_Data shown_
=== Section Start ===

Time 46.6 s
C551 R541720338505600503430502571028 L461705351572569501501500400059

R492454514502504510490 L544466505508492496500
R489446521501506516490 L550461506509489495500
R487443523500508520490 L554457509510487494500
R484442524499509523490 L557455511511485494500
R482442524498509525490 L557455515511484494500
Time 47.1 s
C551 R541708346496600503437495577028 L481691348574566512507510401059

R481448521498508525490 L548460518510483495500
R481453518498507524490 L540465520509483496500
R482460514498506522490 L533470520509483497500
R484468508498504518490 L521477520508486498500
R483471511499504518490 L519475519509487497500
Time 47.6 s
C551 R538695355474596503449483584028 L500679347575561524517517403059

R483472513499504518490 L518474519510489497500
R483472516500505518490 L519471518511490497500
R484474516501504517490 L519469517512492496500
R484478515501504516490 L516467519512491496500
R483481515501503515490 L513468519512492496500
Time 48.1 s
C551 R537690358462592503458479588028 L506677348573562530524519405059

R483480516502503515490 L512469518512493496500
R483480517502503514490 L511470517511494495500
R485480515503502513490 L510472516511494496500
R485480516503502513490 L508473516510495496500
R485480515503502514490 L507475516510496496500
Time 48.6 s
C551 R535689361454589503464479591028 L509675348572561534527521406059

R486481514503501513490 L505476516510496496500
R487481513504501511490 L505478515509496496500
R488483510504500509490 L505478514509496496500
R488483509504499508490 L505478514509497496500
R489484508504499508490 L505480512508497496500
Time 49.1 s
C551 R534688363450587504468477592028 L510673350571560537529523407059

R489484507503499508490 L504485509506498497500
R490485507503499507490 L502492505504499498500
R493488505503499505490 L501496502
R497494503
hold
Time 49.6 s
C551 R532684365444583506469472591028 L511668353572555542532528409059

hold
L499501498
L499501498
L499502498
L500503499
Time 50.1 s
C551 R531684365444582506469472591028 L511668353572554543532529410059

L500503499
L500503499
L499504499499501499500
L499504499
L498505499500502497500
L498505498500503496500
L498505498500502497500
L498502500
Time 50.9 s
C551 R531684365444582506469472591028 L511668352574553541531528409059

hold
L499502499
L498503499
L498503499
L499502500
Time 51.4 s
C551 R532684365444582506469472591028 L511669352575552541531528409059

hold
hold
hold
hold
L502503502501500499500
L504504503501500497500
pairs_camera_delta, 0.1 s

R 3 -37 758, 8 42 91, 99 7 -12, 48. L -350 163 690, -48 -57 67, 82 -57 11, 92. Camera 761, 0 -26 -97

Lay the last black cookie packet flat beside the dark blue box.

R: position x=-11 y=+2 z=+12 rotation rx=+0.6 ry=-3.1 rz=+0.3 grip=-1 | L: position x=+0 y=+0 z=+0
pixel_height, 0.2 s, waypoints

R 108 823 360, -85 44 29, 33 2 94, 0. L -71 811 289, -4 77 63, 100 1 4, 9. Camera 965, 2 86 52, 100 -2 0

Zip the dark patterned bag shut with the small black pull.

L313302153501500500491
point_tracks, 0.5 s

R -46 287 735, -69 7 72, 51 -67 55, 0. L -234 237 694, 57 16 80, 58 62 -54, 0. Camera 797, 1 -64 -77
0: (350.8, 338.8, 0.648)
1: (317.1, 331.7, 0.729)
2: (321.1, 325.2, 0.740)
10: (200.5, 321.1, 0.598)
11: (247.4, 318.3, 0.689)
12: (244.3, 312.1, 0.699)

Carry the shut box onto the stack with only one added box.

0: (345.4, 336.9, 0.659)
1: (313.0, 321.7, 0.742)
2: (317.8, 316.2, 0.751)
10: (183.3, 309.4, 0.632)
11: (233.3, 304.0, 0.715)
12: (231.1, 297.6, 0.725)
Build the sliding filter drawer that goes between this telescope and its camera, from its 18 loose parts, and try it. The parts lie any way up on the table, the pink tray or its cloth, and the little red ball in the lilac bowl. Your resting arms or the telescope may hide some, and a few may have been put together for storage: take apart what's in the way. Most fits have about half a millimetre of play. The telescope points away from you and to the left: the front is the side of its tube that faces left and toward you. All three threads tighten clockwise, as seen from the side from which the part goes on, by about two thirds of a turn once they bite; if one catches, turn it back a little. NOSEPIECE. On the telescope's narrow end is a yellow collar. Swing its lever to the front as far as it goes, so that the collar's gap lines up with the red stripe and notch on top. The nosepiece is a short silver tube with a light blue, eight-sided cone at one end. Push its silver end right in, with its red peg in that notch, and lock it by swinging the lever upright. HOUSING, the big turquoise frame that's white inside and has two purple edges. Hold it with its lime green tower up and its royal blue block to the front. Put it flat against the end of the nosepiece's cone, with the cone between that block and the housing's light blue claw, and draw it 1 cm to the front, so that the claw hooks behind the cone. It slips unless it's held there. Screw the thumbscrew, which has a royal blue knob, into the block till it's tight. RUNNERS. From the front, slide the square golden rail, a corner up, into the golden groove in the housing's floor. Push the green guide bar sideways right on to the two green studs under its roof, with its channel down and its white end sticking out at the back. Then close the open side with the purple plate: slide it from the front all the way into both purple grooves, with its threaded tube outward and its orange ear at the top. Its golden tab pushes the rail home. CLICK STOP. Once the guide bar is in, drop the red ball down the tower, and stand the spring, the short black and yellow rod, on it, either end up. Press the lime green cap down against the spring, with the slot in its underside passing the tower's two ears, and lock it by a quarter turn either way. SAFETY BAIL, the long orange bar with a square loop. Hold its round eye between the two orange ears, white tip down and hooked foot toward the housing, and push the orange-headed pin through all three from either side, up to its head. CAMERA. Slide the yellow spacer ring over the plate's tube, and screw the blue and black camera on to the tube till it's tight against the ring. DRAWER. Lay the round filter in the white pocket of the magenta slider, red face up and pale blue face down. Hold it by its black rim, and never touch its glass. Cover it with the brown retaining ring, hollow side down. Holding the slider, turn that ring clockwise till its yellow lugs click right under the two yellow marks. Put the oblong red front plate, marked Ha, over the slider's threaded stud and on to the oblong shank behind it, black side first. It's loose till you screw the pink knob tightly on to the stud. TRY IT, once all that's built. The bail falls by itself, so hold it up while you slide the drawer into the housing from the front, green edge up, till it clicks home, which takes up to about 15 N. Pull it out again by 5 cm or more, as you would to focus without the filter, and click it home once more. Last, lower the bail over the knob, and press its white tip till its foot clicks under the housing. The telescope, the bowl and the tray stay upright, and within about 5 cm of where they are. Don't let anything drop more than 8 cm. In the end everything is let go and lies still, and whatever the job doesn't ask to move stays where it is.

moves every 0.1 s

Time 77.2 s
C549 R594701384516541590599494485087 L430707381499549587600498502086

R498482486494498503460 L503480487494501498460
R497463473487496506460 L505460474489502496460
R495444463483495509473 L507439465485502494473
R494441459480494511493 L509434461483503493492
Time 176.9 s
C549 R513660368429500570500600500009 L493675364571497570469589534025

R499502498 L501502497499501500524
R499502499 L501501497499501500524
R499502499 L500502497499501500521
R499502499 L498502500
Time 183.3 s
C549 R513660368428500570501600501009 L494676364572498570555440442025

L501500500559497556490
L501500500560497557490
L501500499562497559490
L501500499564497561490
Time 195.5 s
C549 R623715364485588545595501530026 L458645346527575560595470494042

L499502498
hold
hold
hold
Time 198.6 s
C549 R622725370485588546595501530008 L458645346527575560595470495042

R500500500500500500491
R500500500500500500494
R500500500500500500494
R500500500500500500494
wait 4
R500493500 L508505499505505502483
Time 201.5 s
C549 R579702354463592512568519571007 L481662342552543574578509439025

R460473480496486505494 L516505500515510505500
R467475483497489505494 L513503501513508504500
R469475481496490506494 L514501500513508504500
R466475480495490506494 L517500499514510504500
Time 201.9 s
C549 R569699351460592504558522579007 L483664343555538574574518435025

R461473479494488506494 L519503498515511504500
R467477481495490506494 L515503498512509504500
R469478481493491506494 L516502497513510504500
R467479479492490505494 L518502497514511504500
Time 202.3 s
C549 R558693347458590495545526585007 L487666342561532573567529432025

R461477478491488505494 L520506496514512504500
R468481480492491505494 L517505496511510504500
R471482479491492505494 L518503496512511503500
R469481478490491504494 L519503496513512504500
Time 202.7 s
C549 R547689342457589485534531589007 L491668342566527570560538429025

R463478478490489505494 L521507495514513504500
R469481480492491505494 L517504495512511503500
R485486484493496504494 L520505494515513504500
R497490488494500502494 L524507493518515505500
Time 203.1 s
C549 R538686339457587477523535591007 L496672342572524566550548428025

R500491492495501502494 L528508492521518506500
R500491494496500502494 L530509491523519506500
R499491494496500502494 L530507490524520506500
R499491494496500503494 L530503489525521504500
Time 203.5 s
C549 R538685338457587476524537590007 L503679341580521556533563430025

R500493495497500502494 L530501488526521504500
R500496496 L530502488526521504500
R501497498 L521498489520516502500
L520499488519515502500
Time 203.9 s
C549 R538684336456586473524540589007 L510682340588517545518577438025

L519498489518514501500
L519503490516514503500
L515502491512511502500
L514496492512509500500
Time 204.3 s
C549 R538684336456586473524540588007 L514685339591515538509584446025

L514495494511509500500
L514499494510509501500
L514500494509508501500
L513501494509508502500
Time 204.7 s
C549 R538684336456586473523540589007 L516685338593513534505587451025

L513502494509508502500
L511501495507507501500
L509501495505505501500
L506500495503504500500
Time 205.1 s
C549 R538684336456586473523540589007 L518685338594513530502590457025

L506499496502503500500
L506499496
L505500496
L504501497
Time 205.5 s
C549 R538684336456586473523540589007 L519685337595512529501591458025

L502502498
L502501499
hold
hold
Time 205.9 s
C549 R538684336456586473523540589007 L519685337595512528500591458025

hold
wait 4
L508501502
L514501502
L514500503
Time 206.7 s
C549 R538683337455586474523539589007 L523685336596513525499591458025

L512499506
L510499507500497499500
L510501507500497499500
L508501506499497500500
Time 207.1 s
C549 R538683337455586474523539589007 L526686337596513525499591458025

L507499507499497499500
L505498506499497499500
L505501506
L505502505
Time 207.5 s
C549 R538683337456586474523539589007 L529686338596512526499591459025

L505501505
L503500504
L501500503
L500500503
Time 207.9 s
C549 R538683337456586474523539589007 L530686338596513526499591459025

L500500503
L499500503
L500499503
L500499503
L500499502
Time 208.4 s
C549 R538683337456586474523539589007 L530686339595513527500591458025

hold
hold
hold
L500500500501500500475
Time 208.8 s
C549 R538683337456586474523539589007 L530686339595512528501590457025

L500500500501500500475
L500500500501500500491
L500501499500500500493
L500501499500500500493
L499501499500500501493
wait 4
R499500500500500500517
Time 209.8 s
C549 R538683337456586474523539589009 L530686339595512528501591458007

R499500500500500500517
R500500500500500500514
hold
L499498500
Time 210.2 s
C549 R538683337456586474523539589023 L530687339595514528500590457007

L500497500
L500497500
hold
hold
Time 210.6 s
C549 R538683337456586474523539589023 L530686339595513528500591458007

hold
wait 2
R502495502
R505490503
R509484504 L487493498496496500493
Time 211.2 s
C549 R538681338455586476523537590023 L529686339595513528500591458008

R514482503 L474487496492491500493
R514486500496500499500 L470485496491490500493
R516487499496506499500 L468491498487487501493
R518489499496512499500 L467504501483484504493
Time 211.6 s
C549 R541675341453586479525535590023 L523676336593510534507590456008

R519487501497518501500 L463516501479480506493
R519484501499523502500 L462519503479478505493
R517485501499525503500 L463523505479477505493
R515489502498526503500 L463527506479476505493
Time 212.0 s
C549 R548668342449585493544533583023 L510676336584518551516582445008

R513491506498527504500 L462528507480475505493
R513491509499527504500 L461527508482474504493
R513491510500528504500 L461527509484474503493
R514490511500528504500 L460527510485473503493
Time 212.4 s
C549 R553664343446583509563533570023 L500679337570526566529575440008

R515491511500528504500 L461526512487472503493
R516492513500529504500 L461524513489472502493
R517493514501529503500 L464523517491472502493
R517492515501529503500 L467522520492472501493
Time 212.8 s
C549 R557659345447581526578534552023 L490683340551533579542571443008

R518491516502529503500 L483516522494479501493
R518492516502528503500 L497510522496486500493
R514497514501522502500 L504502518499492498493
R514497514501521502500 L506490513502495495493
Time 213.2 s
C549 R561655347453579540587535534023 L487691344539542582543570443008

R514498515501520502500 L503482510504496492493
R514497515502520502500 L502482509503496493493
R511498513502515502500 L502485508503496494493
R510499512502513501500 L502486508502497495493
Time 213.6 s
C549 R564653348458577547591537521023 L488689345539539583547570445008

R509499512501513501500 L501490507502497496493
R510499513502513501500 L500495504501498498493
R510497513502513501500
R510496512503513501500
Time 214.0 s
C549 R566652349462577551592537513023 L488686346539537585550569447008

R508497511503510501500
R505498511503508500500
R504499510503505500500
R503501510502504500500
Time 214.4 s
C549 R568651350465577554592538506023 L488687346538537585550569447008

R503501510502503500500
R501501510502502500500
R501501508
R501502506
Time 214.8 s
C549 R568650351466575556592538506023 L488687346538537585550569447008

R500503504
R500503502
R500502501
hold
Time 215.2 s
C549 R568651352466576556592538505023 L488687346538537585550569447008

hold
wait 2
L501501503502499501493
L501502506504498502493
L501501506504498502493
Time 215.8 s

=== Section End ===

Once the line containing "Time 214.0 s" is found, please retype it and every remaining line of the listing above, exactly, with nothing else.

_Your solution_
Time 214.0 s
C549 R566652349462577551592537513023 L488686346539537585550569447008

R508497511503510501500
R505498511503508500500
R504499510503505500500
R503501510502504500500
Time 214.4 s
C549 R568651350465577554592538506023 L488687346538537585550569447008

R503501510502503500500
R501501510502502500500
R501501508
R501502506
Time 214.8 s
C549 R568650351466575556592538506023 L488687346538537585550569447008

R500503504
R500503502
R500502501
hold
Time 215.2 s
C549 R568651352466576556592538505023 L488687346538537585550569447008

hold
wait 2
L501501503502499501493
L501502506504498502493
L501501506504498502493
Time 215.8 s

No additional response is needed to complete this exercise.